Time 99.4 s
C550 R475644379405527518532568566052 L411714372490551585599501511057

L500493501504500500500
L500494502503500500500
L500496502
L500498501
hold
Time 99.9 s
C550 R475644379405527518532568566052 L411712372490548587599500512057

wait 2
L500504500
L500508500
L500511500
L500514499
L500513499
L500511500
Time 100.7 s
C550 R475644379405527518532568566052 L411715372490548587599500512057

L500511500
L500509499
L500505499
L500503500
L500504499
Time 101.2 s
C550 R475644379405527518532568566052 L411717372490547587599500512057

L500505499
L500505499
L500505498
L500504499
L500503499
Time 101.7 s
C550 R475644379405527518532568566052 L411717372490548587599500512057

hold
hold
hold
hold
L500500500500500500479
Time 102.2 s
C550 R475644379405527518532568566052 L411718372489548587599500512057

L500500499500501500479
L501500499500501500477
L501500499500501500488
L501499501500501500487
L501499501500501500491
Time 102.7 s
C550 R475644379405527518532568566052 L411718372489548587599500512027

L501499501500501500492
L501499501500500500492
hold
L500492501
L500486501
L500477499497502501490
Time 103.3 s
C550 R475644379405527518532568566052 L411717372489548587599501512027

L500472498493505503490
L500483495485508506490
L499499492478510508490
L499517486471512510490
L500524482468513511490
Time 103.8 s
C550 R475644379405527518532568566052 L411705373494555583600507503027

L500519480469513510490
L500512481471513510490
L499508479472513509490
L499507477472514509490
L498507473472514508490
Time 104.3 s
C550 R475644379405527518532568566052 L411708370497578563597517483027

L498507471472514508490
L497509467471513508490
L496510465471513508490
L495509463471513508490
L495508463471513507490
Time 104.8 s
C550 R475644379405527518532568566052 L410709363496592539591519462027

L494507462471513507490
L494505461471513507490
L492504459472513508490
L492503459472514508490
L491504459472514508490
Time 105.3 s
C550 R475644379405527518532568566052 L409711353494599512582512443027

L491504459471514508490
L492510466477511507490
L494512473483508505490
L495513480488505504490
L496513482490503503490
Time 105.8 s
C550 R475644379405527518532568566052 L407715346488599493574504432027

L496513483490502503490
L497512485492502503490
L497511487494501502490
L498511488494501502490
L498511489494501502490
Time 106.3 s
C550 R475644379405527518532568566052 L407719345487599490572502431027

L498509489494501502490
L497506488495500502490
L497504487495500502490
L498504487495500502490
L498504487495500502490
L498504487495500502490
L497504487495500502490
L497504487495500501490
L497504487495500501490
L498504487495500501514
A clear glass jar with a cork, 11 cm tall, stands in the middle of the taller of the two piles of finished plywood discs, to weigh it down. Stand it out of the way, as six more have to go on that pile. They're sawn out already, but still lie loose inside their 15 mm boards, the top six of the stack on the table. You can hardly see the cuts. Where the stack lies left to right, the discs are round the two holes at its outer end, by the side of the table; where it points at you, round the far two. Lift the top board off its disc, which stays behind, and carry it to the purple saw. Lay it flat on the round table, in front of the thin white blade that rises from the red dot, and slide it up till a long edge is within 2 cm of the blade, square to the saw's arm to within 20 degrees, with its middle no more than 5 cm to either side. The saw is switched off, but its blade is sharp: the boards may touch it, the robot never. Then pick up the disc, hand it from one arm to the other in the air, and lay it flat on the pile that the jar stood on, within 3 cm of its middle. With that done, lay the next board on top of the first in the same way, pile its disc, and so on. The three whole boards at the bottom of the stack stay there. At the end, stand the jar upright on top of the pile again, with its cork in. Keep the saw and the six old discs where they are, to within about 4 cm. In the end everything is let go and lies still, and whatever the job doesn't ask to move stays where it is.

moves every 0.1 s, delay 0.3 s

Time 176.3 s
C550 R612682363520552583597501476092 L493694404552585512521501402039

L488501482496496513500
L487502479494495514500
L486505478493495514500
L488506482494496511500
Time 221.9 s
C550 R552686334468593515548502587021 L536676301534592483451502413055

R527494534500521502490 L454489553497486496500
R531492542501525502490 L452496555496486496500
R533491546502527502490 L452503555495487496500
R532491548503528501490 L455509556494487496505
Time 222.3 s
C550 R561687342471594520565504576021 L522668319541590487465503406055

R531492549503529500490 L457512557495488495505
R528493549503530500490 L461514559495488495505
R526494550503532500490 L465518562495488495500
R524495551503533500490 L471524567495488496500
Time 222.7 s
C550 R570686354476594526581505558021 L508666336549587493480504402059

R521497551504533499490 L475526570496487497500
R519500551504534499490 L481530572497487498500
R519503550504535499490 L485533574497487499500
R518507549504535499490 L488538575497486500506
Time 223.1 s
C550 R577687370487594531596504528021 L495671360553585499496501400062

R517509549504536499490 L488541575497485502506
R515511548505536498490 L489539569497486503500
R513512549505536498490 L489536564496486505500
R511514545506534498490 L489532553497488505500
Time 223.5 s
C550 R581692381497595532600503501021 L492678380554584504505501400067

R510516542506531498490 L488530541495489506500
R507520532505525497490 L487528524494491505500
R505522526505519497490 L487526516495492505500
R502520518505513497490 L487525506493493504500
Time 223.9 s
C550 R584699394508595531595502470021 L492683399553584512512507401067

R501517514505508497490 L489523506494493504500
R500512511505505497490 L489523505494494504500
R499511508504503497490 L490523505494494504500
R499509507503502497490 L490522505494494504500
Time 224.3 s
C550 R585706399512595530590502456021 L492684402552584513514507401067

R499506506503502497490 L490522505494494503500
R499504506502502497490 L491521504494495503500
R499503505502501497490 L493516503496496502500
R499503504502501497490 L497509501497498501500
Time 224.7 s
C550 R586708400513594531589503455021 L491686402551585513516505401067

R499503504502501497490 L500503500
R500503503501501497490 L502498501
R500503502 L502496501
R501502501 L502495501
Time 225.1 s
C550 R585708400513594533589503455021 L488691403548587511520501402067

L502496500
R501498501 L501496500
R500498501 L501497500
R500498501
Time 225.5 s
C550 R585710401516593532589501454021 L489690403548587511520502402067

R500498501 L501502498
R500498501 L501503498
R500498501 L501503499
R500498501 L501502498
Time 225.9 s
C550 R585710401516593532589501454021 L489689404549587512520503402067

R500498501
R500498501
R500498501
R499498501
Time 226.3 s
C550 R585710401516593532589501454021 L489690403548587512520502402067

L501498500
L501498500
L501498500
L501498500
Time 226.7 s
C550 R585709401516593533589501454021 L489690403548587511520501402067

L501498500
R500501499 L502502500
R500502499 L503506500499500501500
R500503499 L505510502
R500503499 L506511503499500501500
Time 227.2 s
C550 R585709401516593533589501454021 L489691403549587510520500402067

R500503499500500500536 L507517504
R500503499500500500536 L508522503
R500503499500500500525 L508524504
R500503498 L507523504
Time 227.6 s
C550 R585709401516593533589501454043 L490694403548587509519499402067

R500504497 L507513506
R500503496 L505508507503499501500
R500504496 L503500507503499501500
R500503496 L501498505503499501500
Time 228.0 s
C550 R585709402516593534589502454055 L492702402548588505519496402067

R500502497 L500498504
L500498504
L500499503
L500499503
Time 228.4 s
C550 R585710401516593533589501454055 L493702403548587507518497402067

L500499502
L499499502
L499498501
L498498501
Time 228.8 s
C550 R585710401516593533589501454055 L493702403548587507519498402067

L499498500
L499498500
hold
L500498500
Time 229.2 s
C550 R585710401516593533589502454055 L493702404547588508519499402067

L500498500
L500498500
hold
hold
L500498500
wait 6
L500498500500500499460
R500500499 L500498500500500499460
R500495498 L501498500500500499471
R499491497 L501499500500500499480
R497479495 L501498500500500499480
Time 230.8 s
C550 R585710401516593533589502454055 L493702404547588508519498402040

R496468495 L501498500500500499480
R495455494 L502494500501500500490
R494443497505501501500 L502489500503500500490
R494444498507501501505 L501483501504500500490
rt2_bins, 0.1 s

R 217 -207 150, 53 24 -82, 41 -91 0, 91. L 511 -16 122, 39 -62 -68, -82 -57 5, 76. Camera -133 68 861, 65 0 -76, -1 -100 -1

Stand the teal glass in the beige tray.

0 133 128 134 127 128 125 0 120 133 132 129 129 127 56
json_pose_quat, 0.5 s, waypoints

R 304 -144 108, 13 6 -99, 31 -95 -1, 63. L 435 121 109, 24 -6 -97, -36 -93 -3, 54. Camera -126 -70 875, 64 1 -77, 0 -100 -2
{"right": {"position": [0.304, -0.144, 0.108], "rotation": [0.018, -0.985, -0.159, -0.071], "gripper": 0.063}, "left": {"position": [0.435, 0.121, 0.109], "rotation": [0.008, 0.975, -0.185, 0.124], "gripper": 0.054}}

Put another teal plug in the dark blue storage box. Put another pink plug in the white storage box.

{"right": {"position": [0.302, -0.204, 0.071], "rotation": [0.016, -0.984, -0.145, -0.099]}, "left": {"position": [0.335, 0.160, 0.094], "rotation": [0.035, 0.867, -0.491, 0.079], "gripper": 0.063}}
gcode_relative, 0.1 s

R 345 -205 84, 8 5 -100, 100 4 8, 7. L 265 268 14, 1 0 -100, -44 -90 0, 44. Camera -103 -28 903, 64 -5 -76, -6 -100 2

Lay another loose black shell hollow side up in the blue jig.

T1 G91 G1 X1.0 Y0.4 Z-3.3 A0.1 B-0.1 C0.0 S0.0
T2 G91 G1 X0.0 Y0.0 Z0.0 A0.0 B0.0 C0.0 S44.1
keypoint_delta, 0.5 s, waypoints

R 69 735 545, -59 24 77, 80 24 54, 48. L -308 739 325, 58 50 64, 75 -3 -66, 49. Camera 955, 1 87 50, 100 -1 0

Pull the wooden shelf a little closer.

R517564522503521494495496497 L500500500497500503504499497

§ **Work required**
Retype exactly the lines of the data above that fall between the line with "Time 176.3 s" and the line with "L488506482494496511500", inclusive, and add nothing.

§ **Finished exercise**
Time 176.3 s
C550 R612682363520552583597501476092 L493694404552585512521501402039

L488501482496496513500
L487502479494495514500
L486505478493495514500
L488506482494496511500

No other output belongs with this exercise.